Конунг Магнус засмеялся, и его мрачное лицо осветилось радостью. Он сказал, что толкователь снов — мудрец и умеет развеселить человека. Если хочешь, можешь сопровождать меня и мою дружину, когда мы поедем в Вик, сказал он. Так и случилось. И вот Эйнар Мудрый здесь.
Мы все смеялись, на столе было пиво, но в глубине души меня мучило, что молодой любовнице Симона очень скоро придется положить голову на плаху на глазах у толпы. Я гнал от себя эти мысли, ни я сам, ни другие не хотели говорить сейчас о своих тревогах и огорчениях. Наступила ночь, дождь не утихал, Сверрир сидел молча, погруженный в свои думы.
— Мы здесь одни? — спросил Эйнар Мудрый.
Бернард сразу понял его, встал и осмотрел дом, в доме никого не было. Хозяин, его бедная жена, работницы и работники ушли спать в хлев, предоставив дом в наше распоряжение. Эйнар Мудрый сказал, что однажды к нему пришел некий человек:
— Я не имею права назвать его, но знаю одно: когда он ушел, он был и доволен и недоволен. И я обещал передать дальше весть, с которой он приходил ко мне.

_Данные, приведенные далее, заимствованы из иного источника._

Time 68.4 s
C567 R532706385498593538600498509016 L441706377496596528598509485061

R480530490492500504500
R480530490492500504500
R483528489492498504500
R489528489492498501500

Эйнар Мудрый говорил тихо, мы молчали. Он продолжал:
— Конунг Эйстейн, которому дали прозвище Девчушка, стоит со своими людьми в Упплёнде, сопредельном со Швецией, и он легко может получить там прибежище, если ярлу Эйнару удастся изгнать его из страны. Он не самый великий конунг, думаю, были конунги и посильнее его. Но все, на кого он не навлек позора бесчестия, тем не менее глубоко уважают его. Он собрал немалое войско, ведь есть много людей, чьи отец или брат были убиты ярлом Эрлингом. Есть в его войске и чистые разбойники, ведь всем нужна и пища и одежда. Поэтому не все жалуют его берестеников. Однако многие смотрят на молодого конунга с большой надеждой. В Трёндалёге люди ненавидят сборщика дани Карла и весь тот сброд, что ярл и его сын конунг Магнус отправили туда. Они только ждут своего часа. В Теламёрке бонды поклялись в верности некоему Хруту. Люди ярла, требовавшие с него дани, сожгли его усадьбу. И Хрут дал клятву, что прольет либо свою кровь, либо кровь ярла. Хрута поддерживает первый человек в стане берестеников — некто Сигурд из Сальтнеса. Ходят слухи, и, думаю, это правда, что отряды из Упплёнда и Теламёрка должны встретиться зимой южнее Осло и оттуда направиться в Тунсберг.